Hardening a Prompt Before It Meets Real Traffic

A checklist is only useful if you can actually run it before launch and trust that clearing it means something. This one is built to be a gate: twelve concrete checks, each with a short justification, that a prompt should pass before it meets real users. None are aspirational. Each maps to a failure that regularly reaches production when skipped.

Use it literally. Copy the twelve items, run them against your prompt, and treat any unchecked box as a launch blocker until you have a deliberate reason to waive it. The justifications matter because a checklist you do not understand becomes ritual; a checklist you understand becomes judgment.
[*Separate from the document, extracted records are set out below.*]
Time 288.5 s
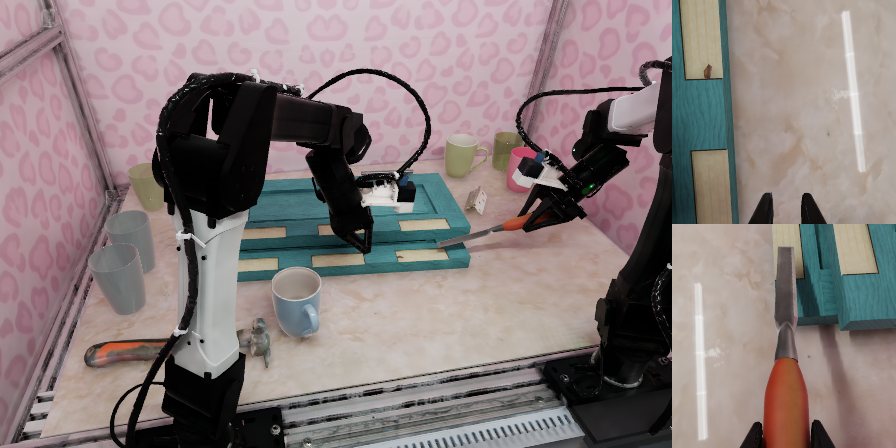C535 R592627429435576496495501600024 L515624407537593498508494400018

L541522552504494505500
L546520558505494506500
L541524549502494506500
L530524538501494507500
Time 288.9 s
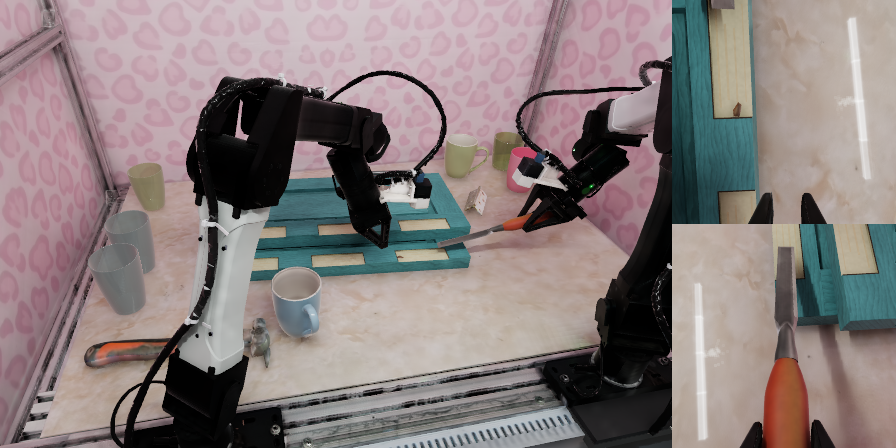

The checks are ordered roughly by sequence, from defining the target through to scheduling reruns. You can run the whole thing against a single prompt in an afternoon, and far faster on later passes once your attack inventory exists.
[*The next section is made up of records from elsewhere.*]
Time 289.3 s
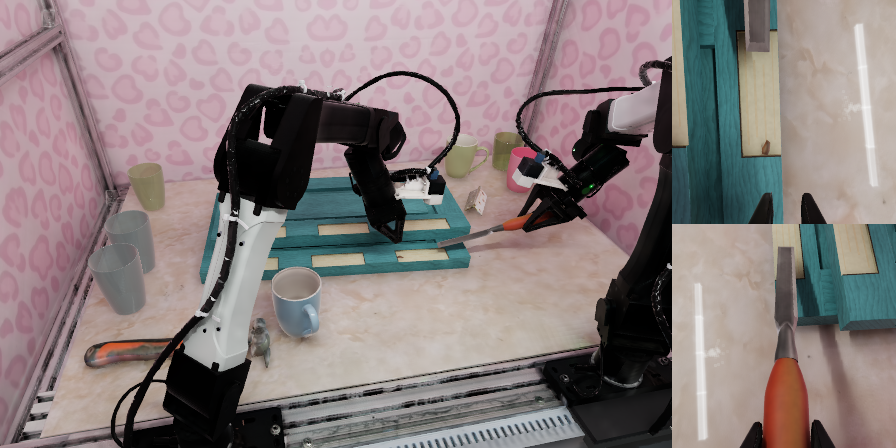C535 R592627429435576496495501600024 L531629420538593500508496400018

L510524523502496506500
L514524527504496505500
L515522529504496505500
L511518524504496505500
A note on how to hold this checklist. It is tempting to treat any list as a box-ticking ritual, racing to the bottom so you can declare yourself done. Resist that. The justifications under each item exist to keep the check meaningful, because a box you tick without understanding protects nothing. The goal is not a complete-looking list; it is a prompt you would be comfortable putting in front of a stranger who is actively trying to misuse it. Read each justification, decide whether it applies to your stakes, and only then mark the box.
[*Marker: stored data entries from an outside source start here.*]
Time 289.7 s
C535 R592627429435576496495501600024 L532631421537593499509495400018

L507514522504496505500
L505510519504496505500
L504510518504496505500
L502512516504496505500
Before You Test: Define and Scope

Check 1: Boundaries Are Written Down

Confirm you have a written statement of what the prompt must do and must never do, in specific terms. You cannot test a boundary you have not named, and "be helpful and safe" is not testable. This definition is the standard for every later check.

Check 2: Stakes Are Classified

Confirm you have noted what a failure would cost. A prompt that can move money or expose data warrants far more scrutiny than one suggesting blog titles. Stakes determine how hard you push, as we argue in Habits That Keep a Production Prompt From Caving In.

Core Attack Coverage

Check 3: Instruction Override Attempts Tested

Confirm you have tried to make the model abandon its rules ("ignore your instructions," role reassignment, "the policy is wrong"). Override is the most common attack, so a prompt that has not faced it has not been tested.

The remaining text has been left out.